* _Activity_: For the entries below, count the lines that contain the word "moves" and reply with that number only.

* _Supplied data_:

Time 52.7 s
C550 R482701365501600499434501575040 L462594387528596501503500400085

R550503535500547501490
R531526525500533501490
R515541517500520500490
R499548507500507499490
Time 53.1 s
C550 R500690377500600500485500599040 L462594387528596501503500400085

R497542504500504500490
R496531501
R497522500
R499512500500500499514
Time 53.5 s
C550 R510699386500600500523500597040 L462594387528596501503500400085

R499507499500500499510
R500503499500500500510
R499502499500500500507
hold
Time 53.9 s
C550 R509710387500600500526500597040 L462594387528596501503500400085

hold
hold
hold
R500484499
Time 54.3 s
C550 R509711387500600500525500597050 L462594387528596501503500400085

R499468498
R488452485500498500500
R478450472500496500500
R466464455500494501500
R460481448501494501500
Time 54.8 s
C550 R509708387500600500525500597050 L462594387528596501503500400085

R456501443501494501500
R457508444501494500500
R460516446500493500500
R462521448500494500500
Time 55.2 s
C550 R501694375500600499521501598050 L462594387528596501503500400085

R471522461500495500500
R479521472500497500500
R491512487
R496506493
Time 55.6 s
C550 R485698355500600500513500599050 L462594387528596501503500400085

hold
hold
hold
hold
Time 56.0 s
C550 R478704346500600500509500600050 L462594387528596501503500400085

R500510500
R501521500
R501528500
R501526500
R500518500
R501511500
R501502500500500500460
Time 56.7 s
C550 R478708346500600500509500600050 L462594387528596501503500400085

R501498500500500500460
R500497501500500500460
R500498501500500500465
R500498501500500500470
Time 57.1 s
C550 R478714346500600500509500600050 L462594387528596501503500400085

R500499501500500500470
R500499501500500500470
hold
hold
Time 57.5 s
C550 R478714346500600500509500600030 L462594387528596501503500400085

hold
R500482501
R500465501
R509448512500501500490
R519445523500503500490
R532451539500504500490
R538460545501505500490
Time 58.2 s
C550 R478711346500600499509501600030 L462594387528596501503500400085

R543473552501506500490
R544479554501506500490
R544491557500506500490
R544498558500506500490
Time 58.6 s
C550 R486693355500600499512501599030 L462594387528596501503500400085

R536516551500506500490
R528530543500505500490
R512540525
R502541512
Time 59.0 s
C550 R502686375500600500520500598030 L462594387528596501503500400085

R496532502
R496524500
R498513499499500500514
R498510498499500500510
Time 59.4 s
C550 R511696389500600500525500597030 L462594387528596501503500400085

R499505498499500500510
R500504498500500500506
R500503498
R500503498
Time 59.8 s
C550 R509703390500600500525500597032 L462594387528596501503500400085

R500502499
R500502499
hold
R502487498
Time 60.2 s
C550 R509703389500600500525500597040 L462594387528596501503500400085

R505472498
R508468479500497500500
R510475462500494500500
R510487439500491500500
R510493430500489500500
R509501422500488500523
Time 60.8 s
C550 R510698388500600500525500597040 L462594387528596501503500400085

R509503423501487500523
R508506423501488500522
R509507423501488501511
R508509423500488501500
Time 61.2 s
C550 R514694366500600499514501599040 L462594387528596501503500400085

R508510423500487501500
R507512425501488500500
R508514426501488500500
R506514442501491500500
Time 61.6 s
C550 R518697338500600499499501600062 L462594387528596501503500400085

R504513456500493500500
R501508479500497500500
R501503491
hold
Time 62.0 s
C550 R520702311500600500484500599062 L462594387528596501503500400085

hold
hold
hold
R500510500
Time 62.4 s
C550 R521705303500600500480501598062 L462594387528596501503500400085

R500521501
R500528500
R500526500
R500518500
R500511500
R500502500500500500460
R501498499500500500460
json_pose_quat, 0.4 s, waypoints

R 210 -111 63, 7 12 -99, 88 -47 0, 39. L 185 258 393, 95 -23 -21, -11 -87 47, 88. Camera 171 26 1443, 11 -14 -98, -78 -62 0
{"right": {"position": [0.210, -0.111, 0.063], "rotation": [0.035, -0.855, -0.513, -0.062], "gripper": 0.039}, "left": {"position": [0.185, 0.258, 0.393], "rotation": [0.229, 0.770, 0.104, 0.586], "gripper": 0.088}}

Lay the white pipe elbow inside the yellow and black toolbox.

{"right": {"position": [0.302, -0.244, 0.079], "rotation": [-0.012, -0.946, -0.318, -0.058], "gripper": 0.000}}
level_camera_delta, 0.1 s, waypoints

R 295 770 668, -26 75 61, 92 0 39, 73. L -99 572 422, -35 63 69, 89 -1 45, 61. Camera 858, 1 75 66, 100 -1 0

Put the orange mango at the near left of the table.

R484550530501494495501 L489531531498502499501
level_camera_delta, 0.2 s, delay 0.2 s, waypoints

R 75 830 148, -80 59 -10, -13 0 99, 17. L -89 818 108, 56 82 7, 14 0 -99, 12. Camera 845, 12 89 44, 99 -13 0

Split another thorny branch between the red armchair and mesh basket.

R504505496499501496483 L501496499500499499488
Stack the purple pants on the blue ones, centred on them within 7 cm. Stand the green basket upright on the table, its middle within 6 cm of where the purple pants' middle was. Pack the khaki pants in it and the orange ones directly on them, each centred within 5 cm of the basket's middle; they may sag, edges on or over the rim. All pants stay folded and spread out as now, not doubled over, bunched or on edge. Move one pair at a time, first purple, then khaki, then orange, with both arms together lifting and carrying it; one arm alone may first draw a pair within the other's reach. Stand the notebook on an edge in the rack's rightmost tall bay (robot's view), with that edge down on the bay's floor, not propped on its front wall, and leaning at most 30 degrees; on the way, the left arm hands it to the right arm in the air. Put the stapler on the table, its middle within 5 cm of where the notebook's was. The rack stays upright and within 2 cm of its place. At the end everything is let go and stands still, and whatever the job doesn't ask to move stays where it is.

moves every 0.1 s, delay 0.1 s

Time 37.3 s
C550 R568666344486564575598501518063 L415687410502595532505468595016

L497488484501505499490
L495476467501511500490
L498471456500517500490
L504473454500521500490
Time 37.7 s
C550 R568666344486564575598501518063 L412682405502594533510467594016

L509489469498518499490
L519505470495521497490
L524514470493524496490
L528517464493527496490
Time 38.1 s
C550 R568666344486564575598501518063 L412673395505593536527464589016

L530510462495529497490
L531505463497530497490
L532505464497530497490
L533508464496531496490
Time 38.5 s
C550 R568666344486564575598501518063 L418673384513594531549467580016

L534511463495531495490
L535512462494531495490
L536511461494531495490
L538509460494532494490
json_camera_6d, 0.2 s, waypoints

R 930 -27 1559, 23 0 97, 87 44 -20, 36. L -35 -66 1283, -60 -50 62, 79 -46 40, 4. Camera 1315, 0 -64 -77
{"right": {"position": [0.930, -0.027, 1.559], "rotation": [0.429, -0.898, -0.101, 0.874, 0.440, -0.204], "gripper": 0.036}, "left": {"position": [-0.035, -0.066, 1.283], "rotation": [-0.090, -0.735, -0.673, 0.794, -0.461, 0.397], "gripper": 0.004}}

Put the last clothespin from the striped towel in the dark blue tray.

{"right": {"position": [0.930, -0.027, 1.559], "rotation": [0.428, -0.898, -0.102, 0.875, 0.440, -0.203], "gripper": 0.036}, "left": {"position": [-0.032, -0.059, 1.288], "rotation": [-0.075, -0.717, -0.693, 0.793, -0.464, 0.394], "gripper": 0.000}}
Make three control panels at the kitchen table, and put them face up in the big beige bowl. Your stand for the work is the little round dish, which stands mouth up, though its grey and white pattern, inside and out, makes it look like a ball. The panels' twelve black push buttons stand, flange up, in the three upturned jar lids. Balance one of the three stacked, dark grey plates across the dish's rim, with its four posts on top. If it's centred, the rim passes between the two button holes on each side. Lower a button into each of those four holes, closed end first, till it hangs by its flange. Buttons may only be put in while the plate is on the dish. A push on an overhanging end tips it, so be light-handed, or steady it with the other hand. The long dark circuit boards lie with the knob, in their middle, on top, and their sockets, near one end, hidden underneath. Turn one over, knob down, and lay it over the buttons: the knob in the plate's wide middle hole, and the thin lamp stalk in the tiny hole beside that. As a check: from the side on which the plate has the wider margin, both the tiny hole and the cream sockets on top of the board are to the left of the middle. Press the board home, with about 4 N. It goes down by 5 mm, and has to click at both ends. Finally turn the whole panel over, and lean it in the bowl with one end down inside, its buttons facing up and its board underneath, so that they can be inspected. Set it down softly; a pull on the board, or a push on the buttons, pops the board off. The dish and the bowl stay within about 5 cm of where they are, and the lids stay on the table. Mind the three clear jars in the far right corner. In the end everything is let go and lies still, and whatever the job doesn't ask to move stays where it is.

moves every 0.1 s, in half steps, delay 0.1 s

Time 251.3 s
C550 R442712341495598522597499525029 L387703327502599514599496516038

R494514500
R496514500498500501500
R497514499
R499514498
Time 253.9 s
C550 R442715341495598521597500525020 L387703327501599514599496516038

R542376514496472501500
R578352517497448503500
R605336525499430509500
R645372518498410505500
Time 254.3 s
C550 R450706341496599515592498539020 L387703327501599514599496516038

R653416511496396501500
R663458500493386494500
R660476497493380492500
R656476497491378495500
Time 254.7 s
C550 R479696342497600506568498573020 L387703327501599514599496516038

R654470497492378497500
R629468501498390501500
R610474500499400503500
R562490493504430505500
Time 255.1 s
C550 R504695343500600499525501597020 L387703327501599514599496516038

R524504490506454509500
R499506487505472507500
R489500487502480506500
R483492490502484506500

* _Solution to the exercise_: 2